Install the Python extension together with VS Code

The first thing you should do is set up and become acquainted with Visual Studio Code if you have not before. Additionally, you must be familiar with the Python programming language and its workings, particularly the principles of virtual environments.

Microsoft’s Python plugin provides the essential features required to utilize Python in VS Code. This addon offers test runners, code navigation, refactoring, syntax highlighting, and debugging tools. Linting, IntelliSense completion, and type-checking are not supported. These features are by Pylance, an additional extension installed automatically with the Python extension. Although they are maintained apart to allow for individual development, you will nearly always wish to employ the two in tandem.

Creating a new Visual Studio Code Python project

Establishing a new Python project consists of two essential steps. First, make a directory to house the project. Next, if necessary, make a virtual environment and load the requirements into it.

The first portion is not handled by the Python plugin for Visual Studio Code alone. For your project, you make the desired directory, add scaffolding, and add more items as needed. Theoretically, all you need to begin a Python project is an empty directory or a directory containing only one main.py file.

VS Code’s virtual environments for Python

Among the many crucial tasks, the Python extension may perform for you is virtual environment management for Python projects. Depending on how you have things configured, you can install requirements for a project and build up a Venv for it automatically:

After you do this, the Python extension will install any needs it finds (such as pyproject. toml file in the project) and establish the virtual environment and update pip within the venv. To view the setup process logs, click the Output tab in the VS Code console pane.

Using VS Code to set up an existing Python project

Generally, all you need to do to set up Visual Studio Code for an existing Python project is enter the project directory in Visual Studio Code, provide access, and choose a virtual environment if required.

If you are unaware, the Python extension in VS Code has a subtle quirk regarding virtual environments that could cause trouble. The Python extension does not activate when you launch a Python project in Visual Studio Code until you do a Python-related action. Opening a Python file in your project is the most typical move in this vein.

VS Code launch for a Python project

Using the Run command on the file open in Visual Studio Code is the simple approach to running Python code in the editor. You can accomplish this by clicking the right-facing arrow at the top right of the code box, pressing Ctrl-F5, or selecting Run / Run without debugging from the VS Code menu.

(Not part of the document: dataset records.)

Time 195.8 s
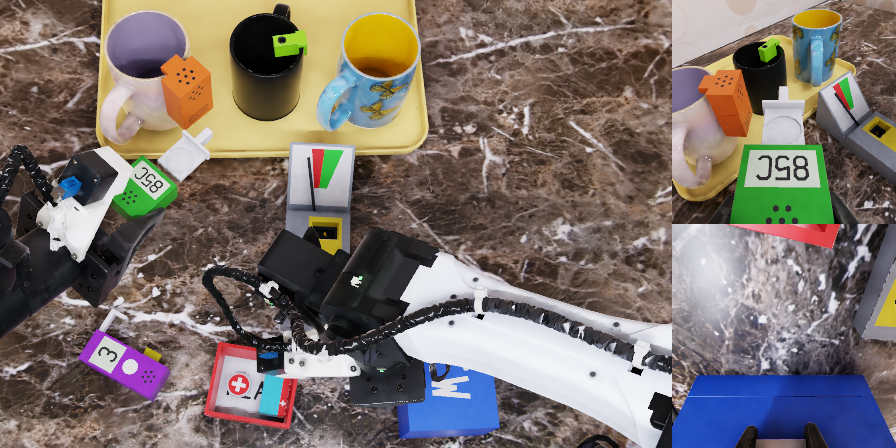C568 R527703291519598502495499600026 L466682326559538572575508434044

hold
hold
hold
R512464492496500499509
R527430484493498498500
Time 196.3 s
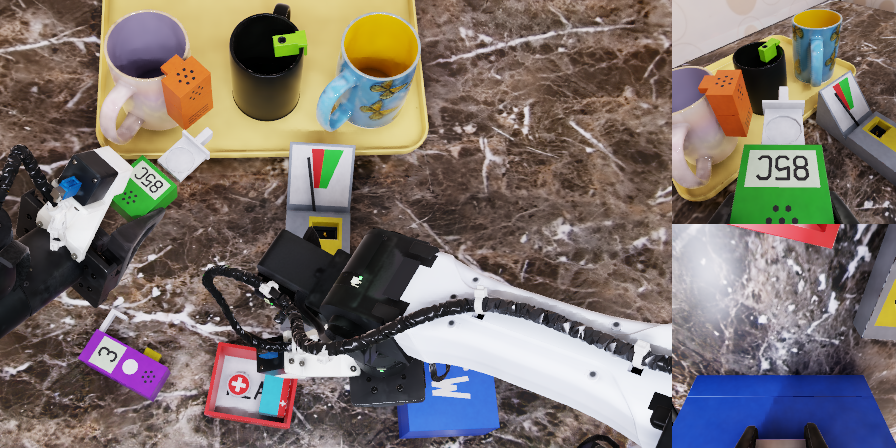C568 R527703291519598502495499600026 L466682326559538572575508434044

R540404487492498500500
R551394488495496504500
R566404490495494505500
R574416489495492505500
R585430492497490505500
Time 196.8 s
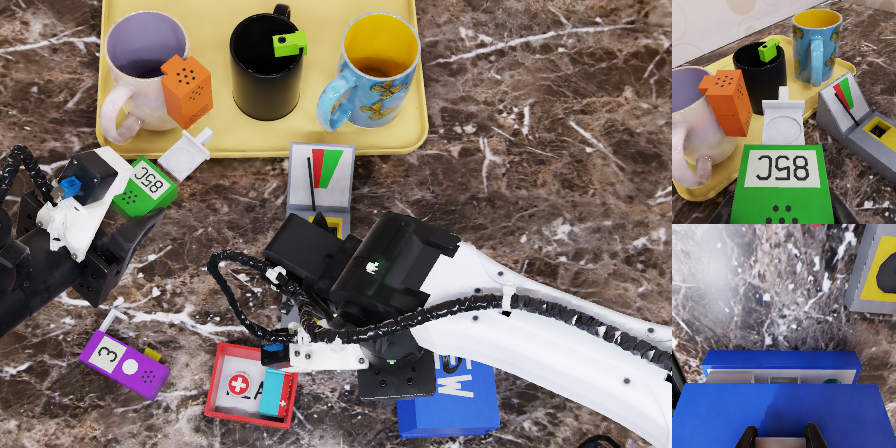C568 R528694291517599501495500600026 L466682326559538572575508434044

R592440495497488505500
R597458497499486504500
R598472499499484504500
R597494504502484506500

Python linting and VS Code verification

The Pylance extension for linting and type-checking Python code is part of the Python VS Code extension. Through language server, it also offers real-time code feedback for tooltips and auto completion. It should run automatically as long as the extension is active and a Python file is loaded in Visual Studio Code.

Using VS Code for Python test creation and management

Python test frameworks are constructed using one of two libraries: the third-party pytest or unittest from the standard library. Test runners for such libraries are found and configured using the Python VS Code plugin. Additionally, extensions to managing testing for different test frameworks or unique application setups (like Django) can be installed.